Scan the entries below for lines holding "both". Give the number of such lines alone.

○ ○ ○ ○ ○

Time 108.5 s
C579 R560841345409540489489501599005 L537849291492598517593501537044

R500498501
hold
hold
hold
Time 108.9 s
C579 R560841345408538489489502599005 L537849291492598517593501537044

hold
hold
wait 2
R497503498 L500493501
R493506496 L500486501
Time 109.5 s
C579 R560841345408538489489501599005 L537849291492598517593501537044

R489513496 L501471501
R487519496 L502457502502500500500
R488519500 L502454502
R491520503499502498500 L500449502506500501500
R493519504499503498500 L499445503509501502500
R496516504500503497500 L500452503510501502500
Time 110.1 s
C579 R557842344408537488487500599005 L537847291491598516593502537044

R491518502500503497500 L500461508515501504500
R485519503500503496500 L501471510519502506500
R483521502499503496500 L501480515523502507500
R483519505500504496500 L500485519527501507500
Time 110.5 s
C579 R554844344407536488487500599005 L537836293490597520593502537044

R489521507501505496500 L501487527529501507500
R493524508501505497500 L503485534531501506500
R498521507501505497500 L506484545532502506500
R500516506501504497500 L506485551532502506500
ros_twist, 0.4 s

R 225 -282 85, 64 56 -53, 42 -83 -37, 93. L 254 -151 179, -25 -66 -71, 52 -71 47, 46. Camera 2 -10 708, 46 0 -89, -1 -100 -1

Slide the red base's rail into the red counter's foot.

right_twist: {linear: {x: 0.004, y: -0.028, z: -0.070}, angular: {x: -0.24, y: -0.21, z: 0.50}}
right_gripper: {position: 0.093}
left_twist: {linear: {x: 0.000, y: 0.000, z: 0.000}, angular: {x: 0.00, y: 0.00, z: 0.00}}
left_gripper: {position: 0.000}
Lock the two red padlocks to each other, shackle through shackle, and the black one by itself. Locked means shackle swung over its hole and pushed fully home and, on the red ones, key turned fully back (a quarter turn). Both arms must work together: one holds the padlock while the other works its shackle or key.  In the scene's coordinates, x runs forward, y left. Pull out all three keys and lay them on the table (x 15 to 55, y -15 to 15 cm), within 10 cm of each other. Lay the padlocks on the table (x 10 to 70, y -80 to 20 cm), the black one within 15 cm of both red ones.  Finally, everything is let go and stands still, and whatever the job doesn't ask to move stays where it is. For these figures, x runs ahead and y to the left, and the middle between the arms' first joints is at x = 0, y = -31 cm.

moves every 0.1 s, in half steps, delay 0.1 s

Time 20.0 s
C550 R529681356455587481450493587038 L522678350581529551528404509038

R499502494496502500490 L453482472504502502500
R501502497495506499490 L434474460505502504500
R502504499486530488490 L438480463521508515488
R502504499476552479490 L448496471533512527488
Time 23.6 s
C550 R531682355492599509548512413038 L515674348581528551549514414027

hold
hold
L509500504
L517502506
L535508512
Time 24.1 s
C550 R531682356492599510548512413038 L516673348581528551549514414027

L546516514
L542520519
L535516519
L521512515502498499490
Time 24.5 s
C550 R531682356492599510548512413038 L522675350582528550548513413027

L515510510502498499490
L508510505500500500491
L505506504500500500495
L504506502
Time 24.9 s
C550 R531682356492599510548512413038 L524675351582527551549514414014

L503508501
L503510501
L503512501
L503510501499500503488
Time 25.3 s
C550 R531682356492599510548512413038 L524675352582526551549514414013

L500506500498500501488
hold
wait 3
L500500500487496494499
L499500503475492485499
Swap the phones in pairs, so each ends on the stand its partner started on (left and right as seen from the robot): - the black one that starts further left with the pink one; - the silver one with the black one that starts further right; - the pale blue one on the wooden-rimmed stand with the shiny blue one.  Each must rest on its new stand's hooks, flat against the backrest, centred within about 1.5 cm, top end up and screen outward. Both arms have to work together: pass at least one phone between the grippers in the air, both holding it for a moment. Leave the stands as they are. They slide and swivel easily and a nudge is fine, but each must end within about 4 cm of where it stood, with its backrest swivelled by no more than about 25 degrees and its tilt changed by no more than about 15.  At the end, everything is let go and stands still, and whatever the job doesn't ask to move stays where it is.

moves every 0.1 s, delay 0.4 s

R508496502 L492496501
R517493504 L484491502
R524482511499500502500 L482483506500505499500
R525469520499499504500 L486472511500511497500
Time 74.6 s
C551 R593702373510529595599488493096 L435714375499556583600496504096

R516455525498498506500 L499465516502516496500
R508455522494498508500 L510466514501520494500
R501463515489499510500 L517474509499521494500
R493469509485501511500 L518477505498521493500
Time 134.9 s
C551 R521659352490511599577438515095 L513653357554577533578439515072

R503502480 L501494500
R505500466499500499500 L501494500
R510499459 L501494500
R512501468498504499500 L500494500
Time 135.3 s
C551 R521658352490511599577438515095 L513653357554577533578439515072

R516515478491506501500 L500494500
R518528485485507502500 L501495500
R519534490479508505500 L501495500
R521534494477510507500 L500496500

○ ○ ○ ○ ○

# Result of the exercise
2